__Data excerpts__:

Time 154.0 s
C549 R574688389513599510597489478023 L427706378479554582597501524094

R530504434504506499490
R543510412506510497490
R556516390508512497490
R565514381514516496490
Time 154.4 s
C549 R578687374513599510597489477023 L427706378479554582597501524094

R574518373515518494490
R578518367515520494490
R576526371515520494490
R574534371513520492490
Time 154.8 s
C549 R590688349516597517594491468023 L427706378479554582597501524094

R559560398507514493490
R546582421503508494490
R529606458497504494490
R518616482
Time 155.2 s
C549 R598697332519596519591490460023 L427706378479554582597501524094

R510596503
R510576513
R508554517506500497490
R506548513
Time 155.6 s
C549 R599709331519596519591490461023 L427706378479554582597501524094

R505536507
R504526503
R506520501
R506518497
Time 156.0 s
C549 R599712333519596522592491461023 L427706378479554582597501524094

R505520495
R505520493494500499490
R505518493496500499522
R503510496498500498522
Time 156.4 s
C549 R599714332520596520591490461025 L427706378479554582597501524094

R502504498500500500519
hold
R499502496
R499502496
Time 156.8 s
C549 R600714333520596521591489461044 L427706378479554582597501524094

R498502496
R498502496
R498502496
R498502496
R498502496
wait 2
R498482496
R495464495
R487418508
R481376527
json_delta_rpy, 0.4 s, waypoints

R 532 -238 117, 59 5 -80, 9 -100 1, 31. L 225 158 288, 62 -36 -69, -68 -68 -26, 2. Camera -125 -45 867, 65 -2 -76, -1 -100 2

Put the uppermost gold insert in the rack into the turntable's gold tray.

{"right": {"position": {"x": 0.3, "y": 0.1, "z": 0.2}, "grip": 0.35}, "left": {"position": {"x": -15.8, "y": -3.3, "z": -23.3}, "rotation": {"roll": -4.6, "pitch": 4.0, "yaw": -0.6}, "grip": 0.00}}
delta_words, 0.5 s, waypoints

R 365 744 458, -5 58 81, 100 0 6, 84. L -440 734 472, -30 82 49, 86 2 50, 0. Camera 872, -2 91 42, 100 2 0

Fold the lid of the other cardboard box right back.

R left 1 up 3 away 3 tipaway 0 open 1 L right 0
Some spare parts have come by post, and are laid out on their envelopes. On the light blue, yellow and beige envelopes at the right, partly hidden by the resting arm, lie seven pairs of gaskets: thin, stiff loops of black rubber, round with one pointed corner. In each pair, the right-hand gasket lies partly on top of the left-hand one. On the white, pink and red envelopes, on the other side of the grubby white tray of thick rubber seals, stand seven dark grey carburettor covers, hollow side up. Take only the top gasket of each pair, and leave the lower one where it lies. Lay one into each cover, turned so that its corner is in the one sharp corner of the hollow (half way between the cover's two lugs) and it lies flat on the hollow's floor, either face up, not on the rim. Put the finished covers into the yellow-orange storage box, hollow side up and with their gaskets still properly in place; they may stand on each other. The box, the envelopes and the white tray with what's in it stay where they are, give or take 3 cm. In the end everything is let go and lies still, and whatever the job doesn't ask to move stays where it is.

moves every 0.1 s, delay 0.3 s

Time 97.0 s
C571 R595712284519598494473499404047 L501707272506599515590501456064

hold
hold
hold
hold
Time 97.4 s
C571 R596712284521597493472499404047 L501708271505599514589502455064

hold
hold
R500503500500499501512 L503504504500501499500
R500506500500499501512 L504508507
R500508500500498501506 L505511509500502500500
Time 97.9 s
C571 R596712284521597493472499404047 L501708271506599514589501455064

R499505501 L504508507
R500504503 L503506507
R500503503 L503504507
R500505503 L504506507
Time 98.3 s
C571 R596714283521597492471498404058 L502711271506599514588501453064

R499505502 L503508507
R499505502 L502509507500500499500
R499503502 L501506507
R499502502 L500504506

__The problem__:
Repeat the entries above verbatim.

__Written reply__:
Time 154.0 s
C549 R574688389513599510597489478023 L427706378479554582597501524094

R530504434504506499490
R543510412506510497490
R556516390508512497490
R565514381514516496490
Time 154.4 s
C549 R578687374513599510597489477023 L427706378479554582597501524094

R574518373515518494490
R578518367515520494490
R576526371515520494490
R574534371513520492490
Time 154.8 s
C549 R590688349516597517594491468023 L427706378479554582597501524094

R559560398507514493490
R546582421503508494490
R529606458497504494490
R518616482
Time 155.2 s
C549 R598697332519596519591490460023 L427706378479554582597501524094

R510596503
R510576513
R508554517506500497490
R506548513
Time 155.6 s
C549 R599709331519596519591490461023 L427706378479554582597501524094

R505536507
R504526503
R506520501
R506518497
Time 156.0 s
C549 R599712333519596522592491461023 L427706378479554582597501524094

R505520495
R505520493494500499490
R505518493496500499522
R503510496498500498522
Time 156.4 s
C549 R599714332520596520591490461025 L427706378479554582597501524094

R502504498500500500519
hold
R499502496
R499502496
Time 156.8 s
C549 R600714333520596521591489461044 L427706378479554582597501524094

R498502496
R498502496
R498502496
R498502496
R498502496
wait 2
R498482496
R495464495
R487418508
R481376527
json_delta_rpy, 0.4 s, waypoints

R 532 -238 117, 59 5 -80, 9 -100 1, 31. L 225 158 288, 62 -36 -69, -68 -68 -26, 2. Camera -125 -45 867, 65 -2 -76, -1 -100 2

Put the uppermost gold insert in the rack into the turntable's gold tray.

{"right": {"position": {"x": 0.3, "y": 0.1, "z": 0.2}, "grip": 0.35}, "left": {"position": {"x": -15.8, "y": -3.3, "z": -23.3}, "rotation": {"roll": -4.6, "pitch": 4.0, "yaw": -0.6}, "grip": 0.00}}
delta_words, 0.5 s, waypoints

R 365 744 458, -5 58 81, 100 0 6, 84. L -440 734 472, -30 82 49, 86 2 50, 0. Camera 872, -2 91 42, 100 2 0

Fold the lid of the other cardboard box right back.

R left 1 up 3 away 3 tipaway 0 open 1 L right 0
Some spare parts have come by post, and are laid out on their envelopes. On the light blue, yellow and beige envelopes at the right, partly hidden by the resting arm, lie seven pairs of gaskets: thin, stiff loops of black rubber, round with one pointed corner. In each pair, the right-hand gasket lies partly on top of the left-hand one. On the white, pink and red envelopes, on the other side of the grubby white tray of thick rubber seals, stand seven dark grey carburettor covers, hollow side up. Take only the top gasket of each pair, and leave the lower one where it lies. Lay one into each cover, turned so that its corner is in the one sharp corner of the hollow (half way between the cover's two lugs) and it lies flat on the hollow's floor, either face up, not on the rim. Put the finished covers into the yellow-orange storage box, hollow side up and with their gaskets still properly in place; they may stand on each other. The box, the envelopes and the white tray with what's in it stay where they are, give or take 3 cm. In the end everything is let go and lies still, and whatever the job doesn't ask to move stays where it is.

moves every 0.1 s, delay 0.3 s

Time 97.0 s
C571 R595712284519598494473499404047 L501707272506599515590501456064

hold
hold
hold
hold
Time 97.4 s
C571 R596712284521597493472499404047 L501708271505599514589502455064

hold
hold
R500503500500499501512 L503504504500501499500
R500506500500499501512 L504508507
R500508500500498501506 L505511509500502500500
Time 97.9 s
C571 R596712284521597493472499404047 L501708271506599514589501455064

R499505501 L504508507
R500504503 L503506507
R500503503 L503504507
R500505503 L504506507
Time 98.3 s
C571 R596714283521597492471498404058 L502711271506599514588501453064

R499505502 L503508507
R499505502 L502509507500500499500
R499503502 L501506507
R499502502 L500504506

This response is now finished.